Defining the data and the timing of reporting is the hardest task, says a scorecard veteran.

Illustration by Lars Leetaru
When Robert Kaplan and David Norton published “The Balanced Scorecard: Measures that Drive Performance” in the Harvard Business Review in 1992, the idea of measuring business performance from financial and nonfinancial perspectives was novel. Their original balanced scorecard significantly advanced the notion that effective performance measurement must provide a view of both.

Today, the balanced scorecard is one of the most widely used and hotly debated management tools in the executive arsenal. Countless permutations of the original Kaplan and Norton framework, in an equally varied multitude of applications, have been tried by all kinds of organizations. Although the original balanced scorecard concept was meant to assess the health of an entire business, the basic concept has been adapted to fit business units and support organizations. When it works, the scorecard is a powerful resource to help executives understand past and current performance, and plan for the future.

Scorecards can be a great resource for managing the IT function. First, considerable numeric data is available to measure systems performance. Second, IT scorecards can be designed to measure end-user benefits and satisfaction. Third, scorecards can be a powerful vehicle to bridge the communication gap between IT professionals and the business customers they serve. So, when I took over as CIO of Booz Allen Hamilton in 2000, I wanted to set up a scorecard for my own management team.

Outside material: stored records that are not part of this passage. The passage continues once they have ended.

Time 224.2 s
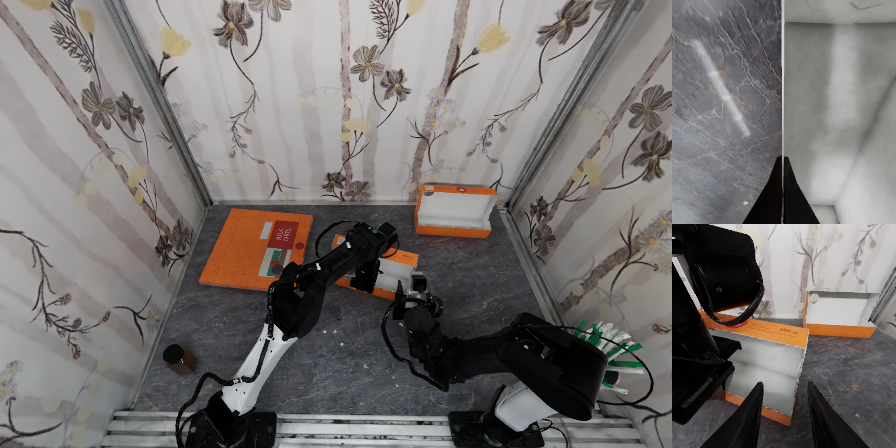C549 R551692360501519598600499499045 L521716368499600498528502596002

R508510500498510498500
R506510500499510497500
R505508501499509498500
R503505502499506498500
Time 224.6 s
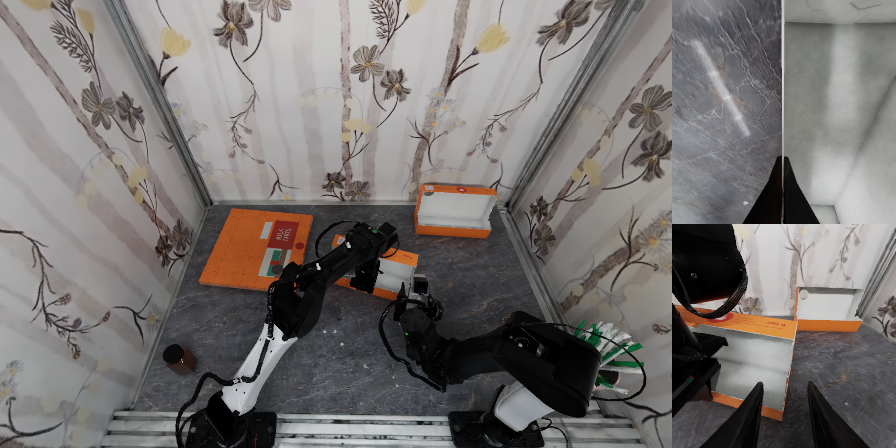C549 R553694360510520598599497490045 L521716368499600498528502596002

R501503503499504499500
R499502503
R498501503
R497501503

Whether the cause is information systems’ mystique, executives’ technophobia, or poor marketing by information technology managers, for most senior business executives, delving into IT reports has limited appeal. IT performance reports that appear in a form comparable to reports of other business functions can offer a clearer window for businesspeople into the IT domain, particularly when it reveals corporate senior management and business unit leaders the value they receive from IT services.

Why Scorecards Fail
As is the case with any business tool, however, the scorecard is not a magic wand; its value depends heavily on how it is implemented. I had the advantage of having worked for Booz Allen as a management consultant advising CEOs, CIOs, and other senior executives, so I knew what we were taking on.

Over the years, I had witnessed many attempts by large corporate IT departments — some successful, some not — to help implement scorecards or scorecardlike systems. Although I am a strong advocate of scorecards, I’ve seen enough unsuccessful ones in my time to have learned from those that didn’t work.

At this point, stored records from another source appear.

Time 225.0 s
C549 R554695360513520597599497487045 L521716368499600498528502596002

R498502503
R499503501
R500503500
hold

Take the difficult and error-prone processes of defining the data (perhaps the hardest task of all) and the timing of reporting; many a scorecard has failed because the designers didn’t get these two elements right.

The CEO of a U.S.-based health insurer I worked with wanted to create a business scorecard that provided more timely information than he was receiving from the traditional reporting system. The existing systems produced business unit performance data for review once a week. And although he received detailed reports from his four different business units, he didn’t have consolidated information showing, at a high level, how the entire business was doing.

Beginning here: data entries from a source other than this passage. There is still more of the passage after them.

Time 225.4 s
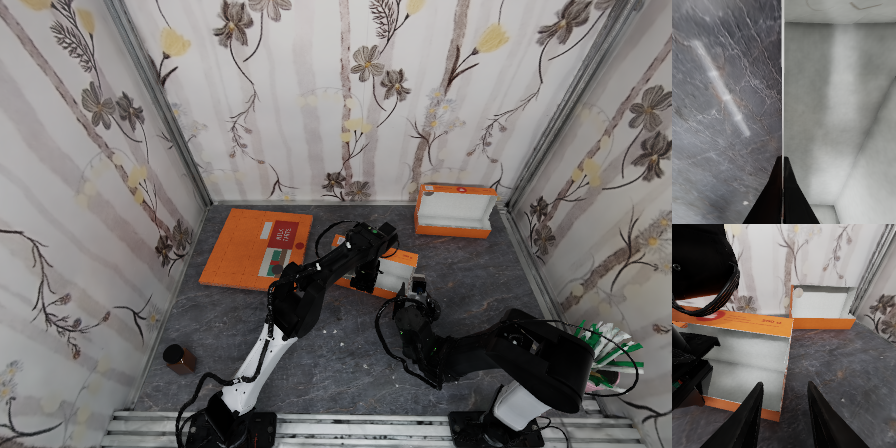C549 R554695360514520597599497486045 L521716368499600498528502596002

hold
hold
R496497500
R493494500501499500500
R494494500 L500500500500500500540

The CEO thought if he could follow performance trends daily, he would have a better chance of turning problems into opportunities. He concluded he wanted information that was no more than 24 hours old for all the business units, listed side by side on one report so it would be easy for him to compare data.

Even with the CEO requesting the scorecard, the project to create it failed. Initially, managers blamed the IT systems for technical problems with integrating data from the different business units to create the consolidated report the CEO had requested. I was on the team that was brought in to assess the situation and recommend a solution. As it turned out, the problem in producing the new scorecard had nothing to do with technology. Rather, it was related to defining the data. In this case, we found that no two business units defined data in the same way. In fact, none of the business units even shared the same definition of revenue, so comparisons were nearly meaningless.